Below are some of the more recent breakthrough agents grouped by category:

• Monoclonal antibodies, such as Trodelvy for metastatic triple-negative breast cancer
• Oncolytic virus therapy, including Imlygic for inoperable melanoma
• CAR T-cell therapy, such as CD22 for acute lymphoblastic leukemia relapse
• Cancer vaccines, such as Provenge for prostate cancer

Targeted Therapy

Targeted therapy is when drugs are directed at specific proteins or genes that promote cancer cell growth. It is designed to attack cancer cells directly.

Some of the targeted drugs commonly used to treat cancer are Tagrisso (osimertinib), Tarceva (erlotinib), and Iressa (gefitinib) for lung cancer, and Kadcyla (ado-trastuzumab), Tykerb (lapatinib), and Afinitor (everolimus) for breast cancer.

Kinase Inhibitors

Dysregulation of protein kinases is involved in many types of cancer, and this protein is the target of several cancer drugs.

Drugs like Rozlytrek (entrectinib) and Tabrecta (capmatinib) are used to treat metastatic non-small cell lung cancer.

• Rozlytrek (entrectinib) is used to treat non-small cell lung cancer that is positive for ROS1 and the neurotrophic receptor tyrosine kinases (NTRK) fusion-positive solid tumors. It inhibits cell-proliferation while targeting ROS1, a receptor tyrosine kinase.
• Tabrecta (capmatinib) is a tyrosine kinase inhibitor that can help to shrink tumors involving a MET mutation. The MET gene produces a receptor tyrosine kinase, which is involved in cell proliferation and cell survival.

PARP Inhibitors

Drugs such as Zejula are being used to treat ovarian cancer. The drug inhibits the enzymatic activity of enzyme poly (ADP-ribose) polymerase (PARP). In a study of 533 patients who had recurring ovarian cancer, Zejula increased the time experienced without symptoms compared with standard therapy.

Combination Therapies 

Combination therapy means using two forms of cancer therapy in conjunction. Newer classes of drugs are being combined with traditional chemotherapy to improve outcomes. This approach will likely become the standard of care for treating some types of cancer.

One recent example is the combination of Tecentriq and Avastin in the treatment of liver cancer.

Diagnostics

It is an ongoing area of critical research to develop better and more accurate diagnostic and screening techniques, some next-generation technologies are being developed.

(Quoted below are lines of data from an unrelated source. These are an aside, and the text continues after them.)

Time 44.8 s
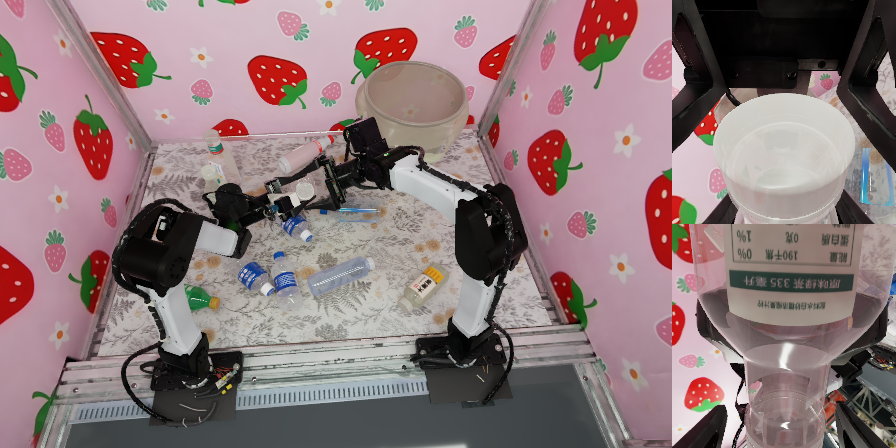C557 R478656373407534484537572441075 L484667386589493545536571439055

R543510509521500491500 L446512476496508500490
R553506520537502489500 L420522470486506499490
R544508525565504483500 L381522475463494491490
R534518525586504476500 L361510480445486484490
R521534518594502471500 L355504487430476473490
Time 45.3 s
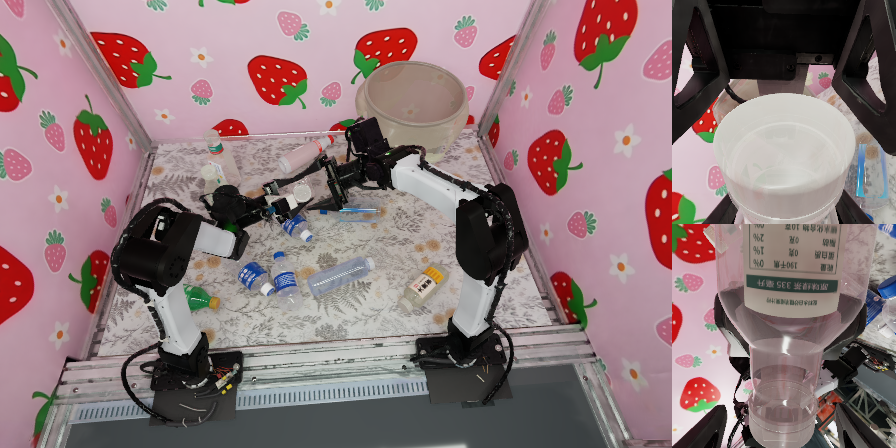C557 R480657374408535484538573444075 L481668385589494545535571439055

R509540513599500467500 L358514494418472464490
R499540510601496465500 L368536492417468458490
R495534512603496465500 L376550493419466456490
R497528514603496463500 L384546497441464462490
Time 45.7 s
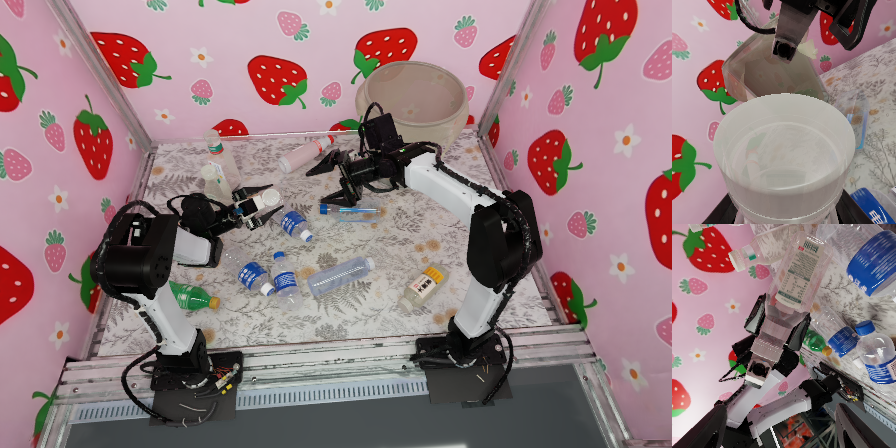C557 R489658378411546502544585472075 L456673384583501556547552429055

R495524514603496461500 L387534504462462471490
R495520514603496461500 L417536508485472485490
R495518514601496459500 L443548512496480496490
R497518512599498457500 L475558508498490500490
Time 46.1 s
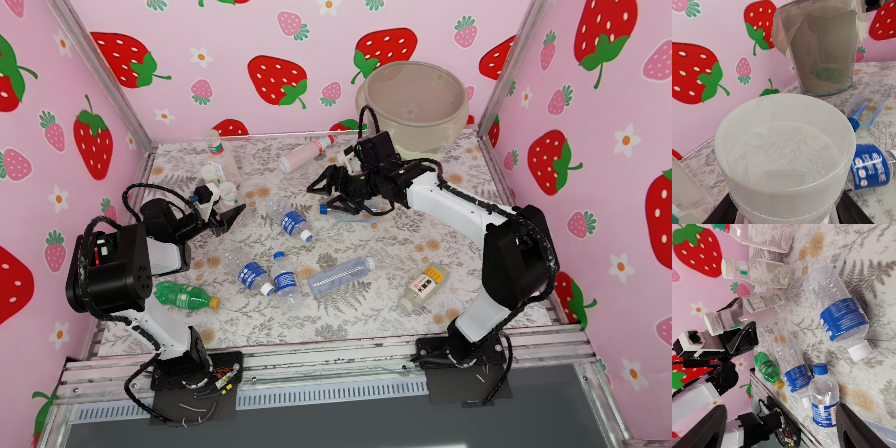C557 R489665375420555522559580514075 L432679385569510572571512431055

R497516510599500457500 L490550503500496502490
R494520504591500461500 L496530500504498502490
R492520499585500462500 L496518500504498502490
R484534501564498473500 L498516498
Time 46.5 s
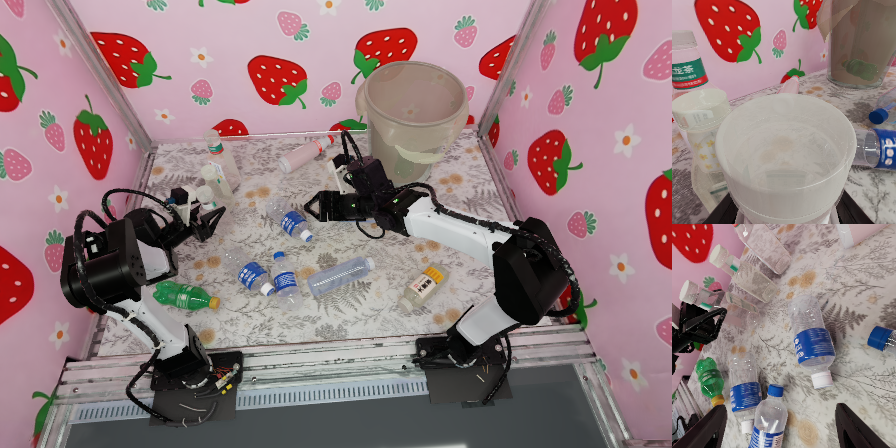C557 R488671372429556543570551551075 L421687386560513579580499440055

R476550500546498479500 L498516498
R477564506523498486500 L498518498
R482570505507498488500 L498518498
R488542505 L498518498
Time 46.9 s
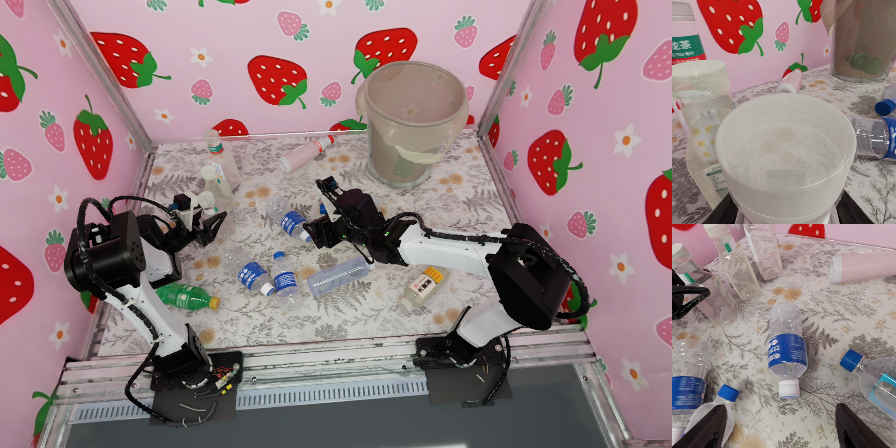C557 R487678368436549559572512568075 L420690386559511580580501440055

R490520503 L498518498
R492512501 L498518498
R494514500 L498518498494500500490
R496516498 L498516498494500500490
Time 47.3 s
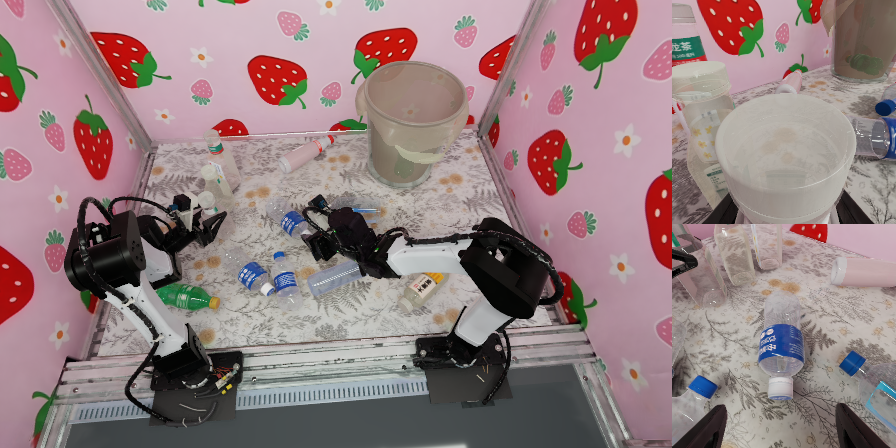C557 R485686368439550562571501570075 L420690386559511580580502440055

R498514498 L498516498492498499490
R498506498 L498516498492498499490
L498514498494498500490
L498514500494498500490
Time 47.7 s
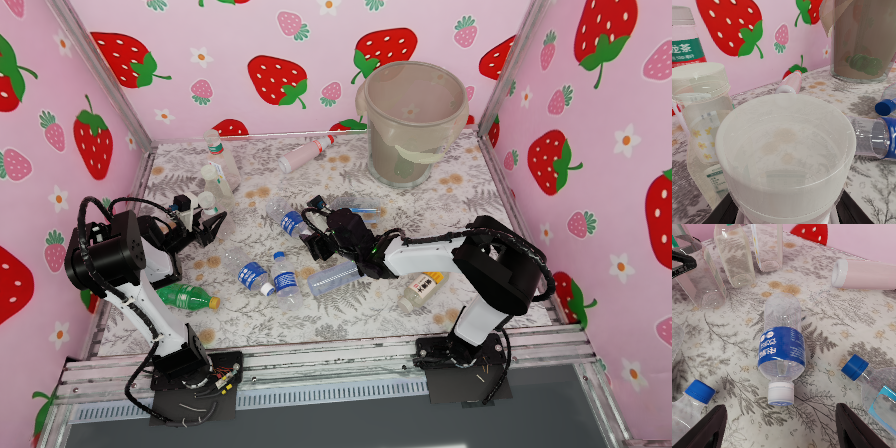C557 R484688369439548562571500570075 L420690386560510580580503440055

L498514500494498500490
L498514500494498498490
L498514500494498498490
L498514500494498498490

Artificial Intelligence Mammograms

In a study that involved 28,296 independent interpretations, AI performance was comparable to radiologists' diagnostic ability for detecting breast cancer.

Liquid Biopsy for Breast Cancer

A liquid biopsy can detect circulating levels of cell-free DNA (cfDNA) and circulating tumor DNA (ctDNA).

In a meta-analysis that included 69 published research studies. with 5,736 breast cancer patients, researchers determined that the status of ctDNA mutation predicts disease recurrence and adverse survival results. They also found that the levels of cfDNA can predict metastasis of the axillary lymph node.

Monarch Robotic Endoscopy for Lung Cancer

This may be advantageous for patients with external lung lesions that need biopsy prior to surgery, radiation, targeted therapies, or immunotherapy.

Genomic Cancer Screening in Embryos

A polygenic risk score used by genomic prediction accurately distinguished which person in a set of siblings will inherit a medical condition. The accuracy was cited between 70% and 90%, depending upon the condition.

At-Home Urine Test for Prostate Cancer

A convenient, at-home urine test can be used to detect extracellular vesicle-derived RNA to provide prognostic information for men under active surveillance for prostate cancer.   

A Word From Verywell

Cancer research that is investigating better treatments and diagnostic tools is ongoing. Even if you have advanced metastatic cancer, it may be comforting to know that newer treatments are being studied and approved every year. As treatments become better and better, your chances of survival and remission will also improve. If you have been diagnosed with cancer, it may also help to seek a cancer support group to boost your mental well-being and resilience.